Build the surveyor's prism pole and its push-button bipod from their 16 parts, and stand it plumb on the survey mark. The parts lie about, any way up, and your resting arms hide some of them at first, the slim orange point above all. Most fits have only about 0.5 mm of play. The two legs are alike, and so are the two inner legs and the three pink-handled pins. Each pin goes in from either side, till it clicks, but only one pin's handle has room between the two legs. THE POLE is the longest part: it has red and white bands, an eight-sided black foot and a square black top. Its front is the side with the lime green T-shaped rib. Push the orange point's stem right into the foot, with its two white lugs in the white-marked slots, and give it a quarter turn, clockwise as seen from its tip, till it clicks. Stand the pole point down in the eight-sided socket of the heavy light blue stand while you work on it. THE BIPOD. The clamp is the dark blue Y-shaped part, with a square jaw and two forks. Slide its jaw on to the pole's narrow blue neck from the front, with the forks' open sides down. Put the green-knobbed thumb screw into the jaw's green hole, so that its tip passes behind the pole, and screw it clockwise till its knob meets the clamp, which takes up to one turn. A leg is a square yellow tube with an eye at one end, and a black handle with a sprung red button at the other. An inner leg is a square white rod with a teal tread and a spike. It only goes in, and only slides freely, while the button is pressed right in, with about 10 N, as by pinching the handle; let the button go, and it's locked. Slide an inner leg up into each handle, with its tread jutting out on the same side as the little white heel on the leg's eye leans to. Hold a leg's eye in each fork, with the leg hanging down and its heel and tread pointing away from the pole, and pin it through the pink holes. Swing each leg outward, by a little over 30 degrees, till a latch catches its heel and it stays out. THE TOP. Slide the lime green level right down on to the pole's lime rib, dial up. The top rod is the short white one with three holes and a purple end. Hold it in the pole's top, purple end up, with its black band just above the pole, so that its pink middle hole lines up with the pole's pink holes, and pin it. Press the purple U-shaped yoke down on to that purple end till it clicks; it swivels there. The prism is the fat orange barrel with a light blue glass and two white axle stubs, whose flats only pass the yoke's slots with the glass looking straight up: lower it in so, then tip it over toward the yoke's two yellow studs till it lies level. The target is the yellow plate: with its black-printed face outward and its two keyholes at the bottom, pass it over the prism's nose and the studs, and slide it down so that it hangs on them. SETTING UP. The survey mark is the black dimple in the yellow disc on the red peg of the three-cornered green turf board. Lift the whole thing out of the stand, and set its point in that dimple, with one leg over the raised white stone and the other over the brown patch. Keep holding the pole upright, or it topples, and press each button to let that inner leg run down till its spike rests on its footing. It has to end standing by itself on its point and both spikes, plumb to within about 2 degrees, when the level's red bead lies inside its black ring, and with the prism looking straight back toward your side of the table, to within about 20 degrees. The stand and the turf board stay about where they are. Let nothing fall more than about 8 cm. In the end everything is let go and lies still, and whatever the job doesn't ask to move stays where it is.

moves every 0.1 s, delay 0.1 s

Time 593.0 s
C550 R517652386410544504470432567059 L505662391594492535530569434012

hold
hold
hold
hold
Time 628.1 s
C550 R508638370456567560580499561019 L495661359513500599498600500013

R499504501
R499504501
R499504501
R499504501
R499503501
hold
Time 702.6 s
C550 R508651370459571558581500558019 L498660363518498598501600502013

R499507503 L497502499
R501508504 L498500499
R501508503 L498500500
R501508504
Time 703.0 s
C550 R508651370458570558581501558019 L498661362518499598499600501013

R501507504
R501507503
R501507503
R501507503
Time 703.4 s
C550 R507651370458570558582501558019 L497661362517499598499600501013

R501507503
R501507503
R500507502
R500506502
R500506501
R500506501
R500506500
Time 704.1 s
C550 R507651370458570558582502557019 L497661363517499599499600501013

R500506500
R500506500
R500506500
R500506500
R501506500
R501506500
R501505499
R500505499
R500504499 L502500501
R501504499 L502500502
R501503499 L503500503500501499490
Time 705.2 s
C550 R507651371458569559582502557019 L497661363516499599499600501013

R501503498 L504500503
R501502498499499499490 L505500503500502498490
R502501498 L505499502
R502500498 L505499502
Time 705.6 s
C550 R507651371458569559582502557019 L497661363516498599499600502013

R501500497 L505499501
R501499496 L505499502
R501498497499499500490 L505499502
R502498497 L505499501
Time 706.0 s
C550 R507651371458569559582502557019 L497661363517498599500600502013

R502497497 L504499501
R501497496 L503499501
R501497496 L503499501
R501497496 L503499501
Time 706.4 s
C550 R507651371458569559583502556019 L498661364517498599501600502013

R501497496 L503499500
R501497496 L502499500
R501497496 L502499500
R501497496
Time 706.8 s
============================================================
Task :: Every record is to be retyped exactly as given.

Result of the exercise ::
Build the surveyor's prism pole and its push-button bipod from their 16 parts, and stand it plumb on the survey mark. The parts lie about, any way up, and your resting arms hide some of them at first, the slim orange point above all. Most fits have only about 0.5 mm of play. The two legs are alike, and so are the two inner legs and the three pink-handled pins. Each pin goes in from either side, till it clicks, but only one pin's handle has room between the two legs. THE POLE is the longest part: it has red and white bands, an eight-sided black foot and a square black top. Its front is the side with the lime green T-shaped rib. Push the orange point's stem right into the foot, with its two white lugs in the white-marked slots, and give it a quarter turn, clockwise as seen from its tip, till it clicks. Stand the pole point down in the eight-sided socket of the heavy light blue stand while you work on it. THE BIPOD. The clamp is the dark blue Y-shaped part, with a square jaw and two forks. Slide its jaw on to the pole's narrow blue neck from the front, with the forks' open sides down. Put the green-knobbed thumb screw into the jaw's green hole, so that its tip passes behind the pole, and screw it clockwise till its knob meets the clamp, which takes up to one turn. A leg is a square yellow tube with an eye at one end, and a black handle with a sprung red button at the other. An inner leg is a square white rod with a teal tread and a spike. It only goes in, and only slides freely, while the button is pressed right in, with about 10 N, as by pinching the handle; let the button go, and it's locked. Slide an inner leg up into each handle, with its tread jutting out on the same side as the little white heel on the leg's eye leans to. Hold a leg's eye in each fork, with the leg hanging down and its heel and tread pointing away from the pole, and pin it through the pink holes. Swing each leg outward, by a little over 30 degrees, till a latch catches its heel and it stays out. THE TOP. Slide the lime green level right down on to the pole's lime rib, dial up. The top rod is the short white one with three holes and a purple end. Hold it in the pole's top, purple end up, with its black band just above the pole, so that its pink middle hole lines up with the pole's pink holes, and pin it. Press the purple U-shaped yoke down on to that purple end till it clicks; it swivels there. The prism is the fat orange barrel with a light blue glass and two white axle stubs, whose flats only pass the yoke's slots with the glass looking straight up: lower it in so, then tip it over toward the yoke's two yellow studs till it lies level. The target is the yellow plate: with its black-printed face outward and its two keyholes at the bottom, pass it over the prism's nose and the studs, and slide it down so that it hangs on them. SETTING UP. The survey mark is the black dimple in the yellow disc on the red peg of the three-cornered green turf board. Lift the whole thing out of the stand, and set its point in that dimple, with one leg over the raised white stone and the other over the brown patch. Keep holding the pole upright, or it topples, and press each button to let that inner leg run down till its spike rests on its footing. It has to end standing by itself on its point and both spikes, plumb to within about 2 degrees, when the level's red bead lies inside its black ring, and with the prism looking straight back toward your side of the table, to within about 20 degrees. The stand and the turf board stay about where they are. Let nothing fall more than about 8 cm. In the end everything is let go and lies still, and whatever the job doesn't ask to move stays where it is.

moves every 0.1 s, delay 0.1 s

Time 593.0 s
C550 R517652386410544504470432567059 L505662391594492535530569434012

hold
hold
hold
hold
Time 628.1 s
C550 R508638370456567560580499561019 L495661359513500599498600500013

R499504501
R499504501
R499504501
R499504501
R499503501
hold
Time 702.6 s
C550 R508651370459571558581500558019 L498660363518498598501600502013

R499507503 L497502499
R501508504 L498500499
R501508503 L498500500
R501508504
Time 703.0 s
C550 R508651370458570558581501558019 L498661362518499598499600501013

R501507504
R501507503
R501507503
R501507503
Time 703.4 s
C550 R507651370458570558582501558019 L497661362517499598499600501013

R501507503
R501507503
R500507502
R500506502
R500506501
R500506501
R500506500
Time 704.1 s
C550 R507651370458570558582502557019 L497661363517499599499600501013

R500506500
R500506500
R500506500
R500506500
R501506500
R501506500
R501505499
R500505499
R500504499 L502500501
R501504499 L502500502
R501503499 L503500503500501499490
Time 705.2 s
C550 R507651371458569559582502557019 L497661363516499599499600501013

R501503498 L504500503
R501502498499499499490 L505500503500502498490
R502501498 L505499502
R502500498 L505499502
Time 705.6 s
C550 R507651371458569559582502557019 L497661363516498599499600502013

R501500497 L505499501
R501499496 L505499502
R501498497499499500490 L505499502
R502498497 L505499501
Time 706.0 s
C550 R507651371458569559582502557019 L497661363517498599500600502013

R502497497 L504499501
R501497496 L503499501
R501497496 L503499501
R501497496 L503499501
Time 706.4 s
C550 R507651371458569559583502556019 L498661364517498599501600502013

R501497496 L503499500
R501497496 L502499500
R501497496 L502499500
R501497496
Time 706.8 s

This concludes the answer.